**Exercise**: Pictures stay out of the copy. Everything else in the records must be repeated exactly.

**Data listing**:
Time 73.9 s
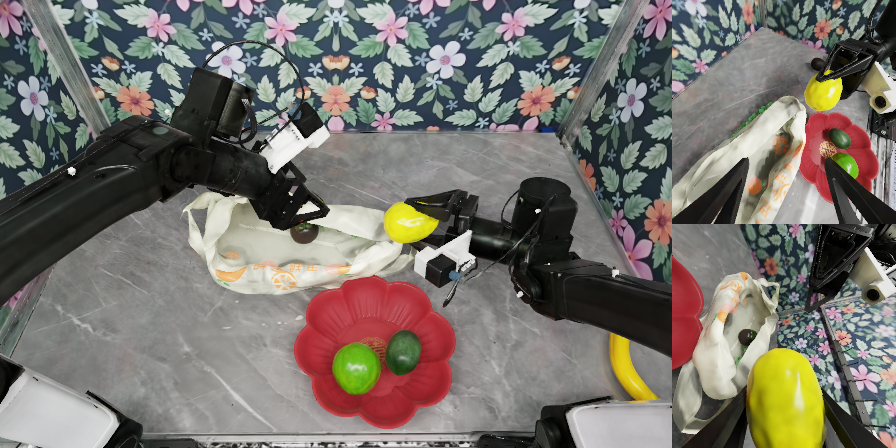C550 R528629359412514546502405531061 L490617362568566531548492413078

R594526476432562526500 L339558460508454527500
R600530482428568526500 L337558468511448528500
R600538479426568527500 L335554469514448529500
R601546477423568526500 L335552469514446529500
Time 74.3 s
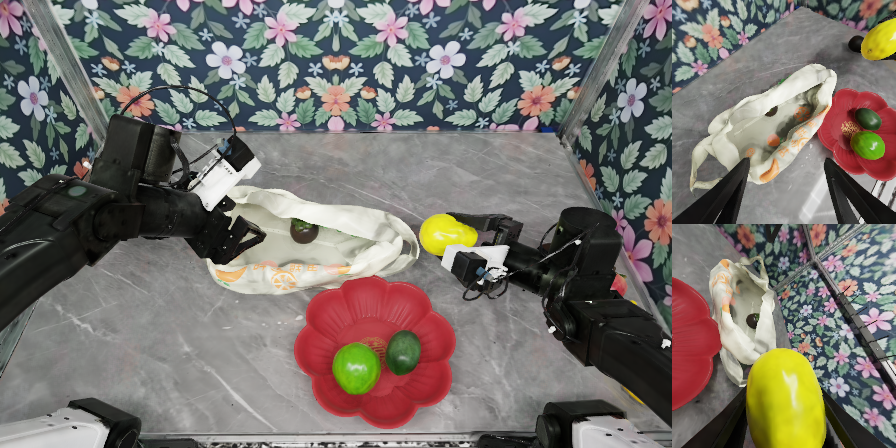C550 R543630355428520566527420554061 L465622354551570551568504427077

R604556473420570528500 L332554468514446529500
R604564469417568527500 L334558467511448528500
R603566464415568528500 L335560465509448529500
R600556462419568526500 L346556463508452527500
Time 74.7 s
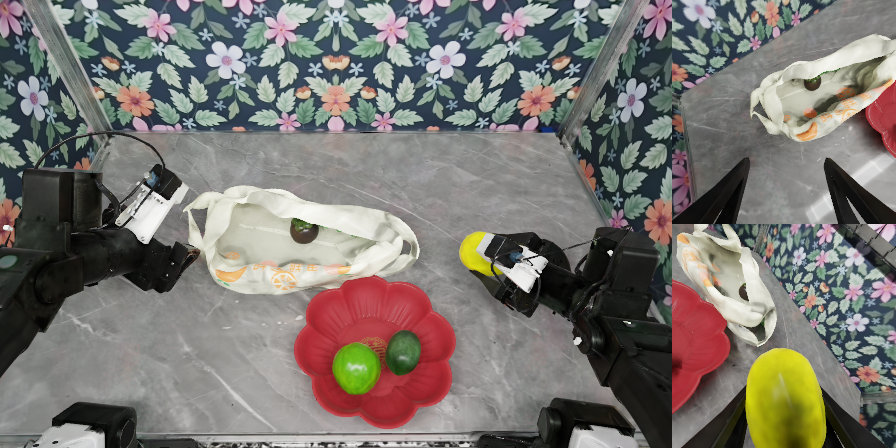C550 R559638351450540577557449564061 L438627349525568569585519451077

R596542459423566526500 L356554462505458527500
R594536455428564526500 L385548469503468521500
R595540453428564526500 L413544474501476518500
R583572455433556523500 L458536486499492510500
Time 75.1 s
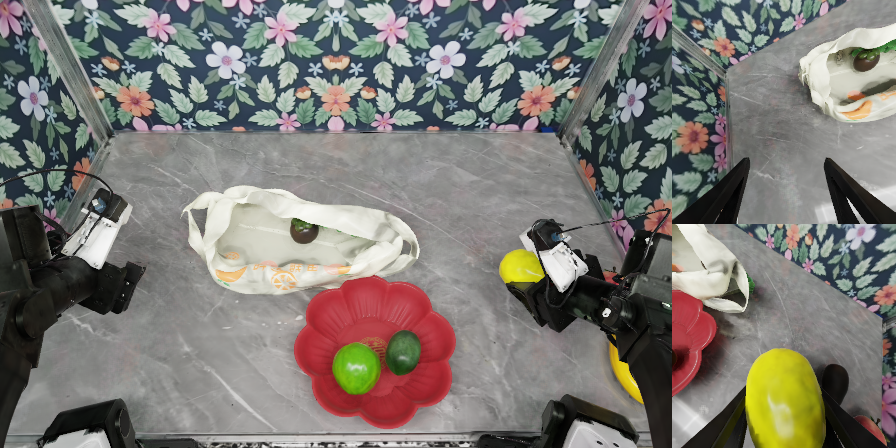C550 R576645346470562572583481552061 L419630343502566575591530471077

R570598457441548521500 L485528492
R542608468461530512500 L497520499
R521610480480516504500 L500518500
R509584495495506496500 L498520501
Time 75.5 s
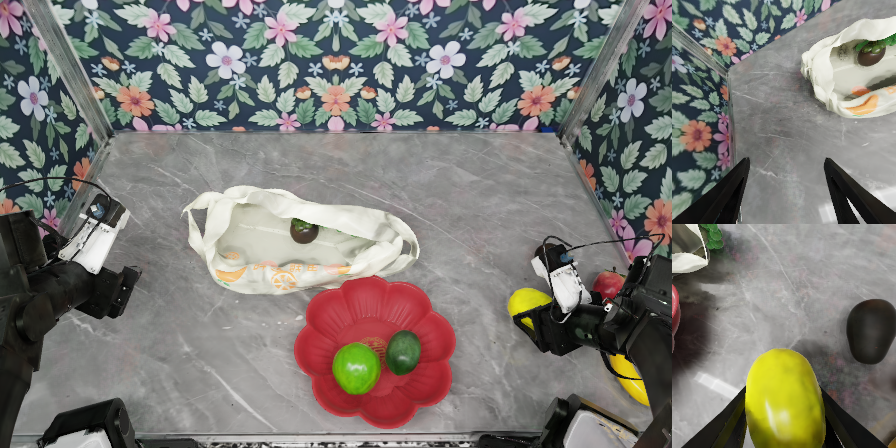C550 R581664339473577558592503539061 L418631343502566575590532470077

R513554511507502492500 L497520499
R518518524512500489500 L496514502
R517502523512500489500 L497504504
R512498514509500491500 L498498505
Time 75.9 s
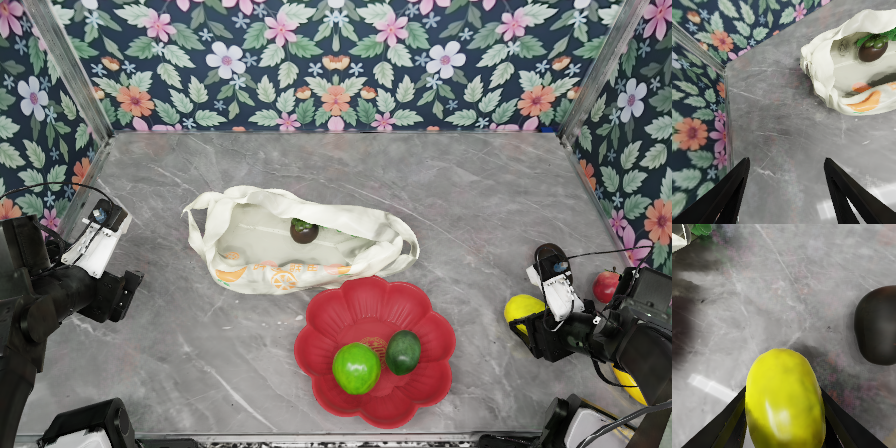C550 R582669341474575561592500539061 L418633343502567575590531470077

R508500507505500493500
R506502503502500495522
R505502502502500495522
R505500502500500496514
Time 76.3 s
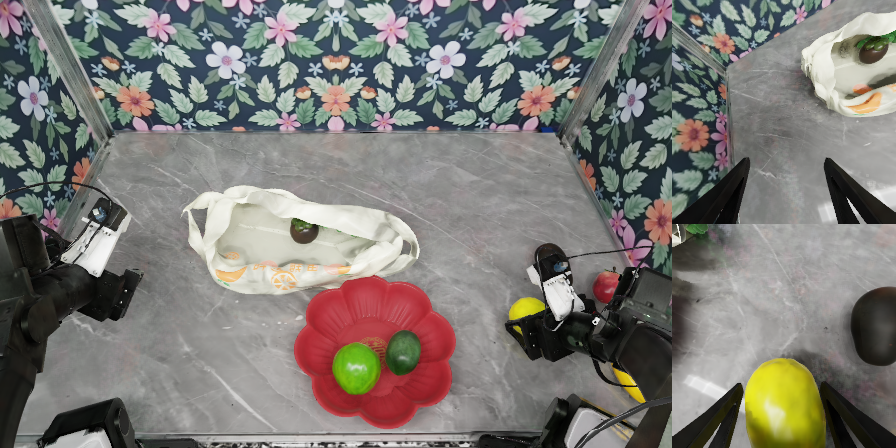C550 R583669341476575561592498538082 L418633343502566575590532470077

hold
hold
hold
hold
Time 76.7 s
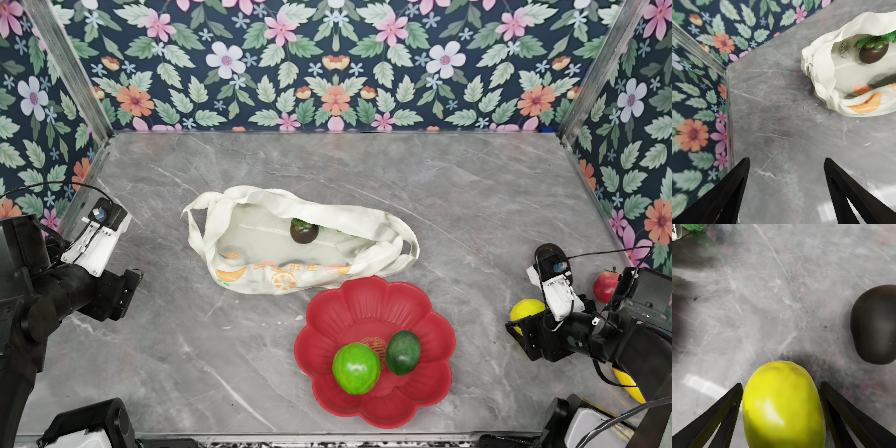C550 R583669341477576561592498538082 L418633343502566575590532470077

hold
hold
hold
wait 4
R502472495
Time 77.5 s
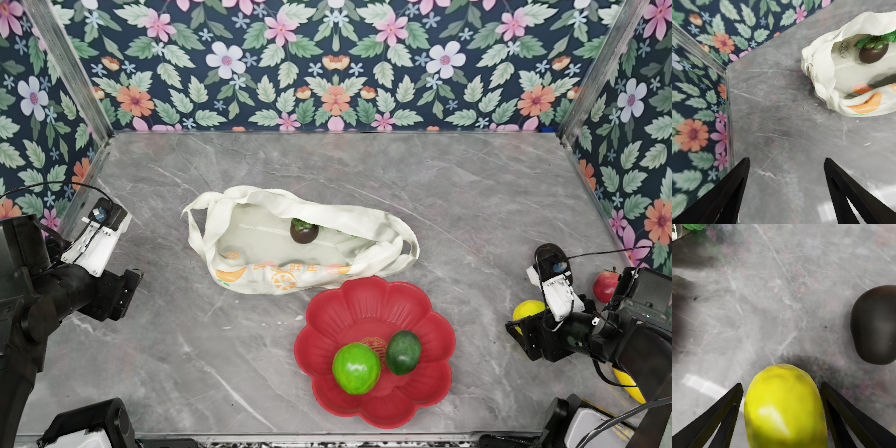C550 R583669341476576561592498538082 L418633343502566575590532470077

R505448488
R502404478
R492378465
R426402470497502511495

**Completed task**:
Time 73.9 s
C550 R528629359412514546502405531061 L490617362568566531548492413078

R594526476432562526500 L339558460508454527500
R600530482428568526500 L337558468511448528500
R600538479426568527500 L335554469514448529500
R601546477423568526500 L335552469514446529500
Time 74.3 s
C550 R543630355428520566527420554061 L465622354551570551568504427077

R604556473420570528500 L332554468514446529500
R604564469417568527500 L334558467511448528500
R603566464415568528500 L335560465509448529500
R600556462419568526500 L346556463508452527500
Time 74.7 s
C550 R559638351450540577557449564061 L438627349525568569585519451077

R596542459423566526500 L356554462505458527500
R594536455428564526500 L385548469503468521500
R595540453428564526500 L413544474501476518500
R583572455433556523500 L458536486499492510500
Time 75.1 s
C550 R576645346470562572583481552061 L419630343502566575591530471077

R570598457441548521500 L485528492
R542608468461530512500 L497520499
R521610480480516504500 L500518500
R509584495495506496500 L498520501
Time 75.5 s
C550 R581664339473577558592503539061 L418631343502566575590532470077

R513554511507502492500 L497520499
R518518524512500489500 L496514502
R517502523512500489500 L497504504
R512498514509500491500 L498498505
Time 75.9 s
C550 R582669341474575561592500539061 L418633343502567575590531470077

R508500507505500493500
R506502503502500495522
R505502502502500495522
R505500502500500496514
Time 76.3 s
C550 R583669341476575561592498538082 L418633343502566575590532470077

hold
hold
hold
hold
Time 76.7 s
C550 R583669341477576561592498538082 L418633343502566575590532470077

hold
hold
hold
wait 4
R502472495
Time 77.5 s
C550 R583669341476576561592498538082 L418633343502566575590532470077

R505448488
R502404478
R492378465
R426402470497502511495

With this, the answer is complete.